Thompson Sampling for Online Learning with Linear Experts
Aditya Gopalan
TL;DR
This paper introduces a Thompson sampling algorithm for online linear learning with full information, demonstrating that it achieves sqrt(T) regret bounds by connecting it to a known Follow-the-Perturbed-Leader strategy.
Contribution
It adapts Thompson sampling with Gaussian priors and likelihoods to the online linear experts setting, providing regret bounds and linking it to existing algorithms.
Findings
Thompson sampling with Gaussian noise achieves sqrt(T) regret.

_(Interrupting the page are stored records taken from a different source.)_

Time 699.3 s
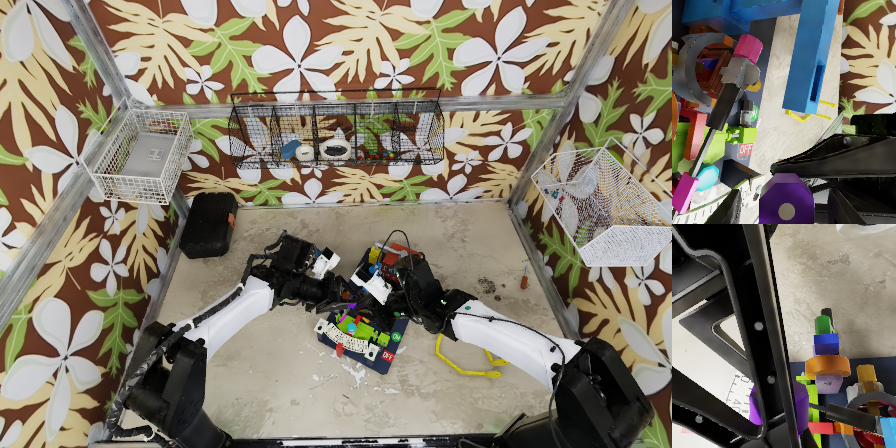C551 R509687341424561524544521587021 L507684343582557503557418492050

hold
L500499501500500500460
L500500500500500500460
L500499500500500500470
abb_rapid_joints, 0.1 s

The algorithm reduces to Follow-the-Perturbed-Leader with Gaussian perturbations.
Provides theoretical regret bounds for the proposed method.
Abstract
In this note, we present a version of the Thompson sampling algorithm for the problem of online linear generalization with full information (i.e., the experts setting), studied by Kalai and Vempala, 2005. The algorithm uses a Gaussian prior and time-varying Gaussian likelihoods, and we show that it essentially reduces to Kalai and Vempala's Follow-the-Perturbed-Leader strategy, with exponentially distributed noise replaced by Gaussian noise. This implies sqrt(T) regret bounds for Thompson sampling (with time-varying likelihood) for online learning with full information.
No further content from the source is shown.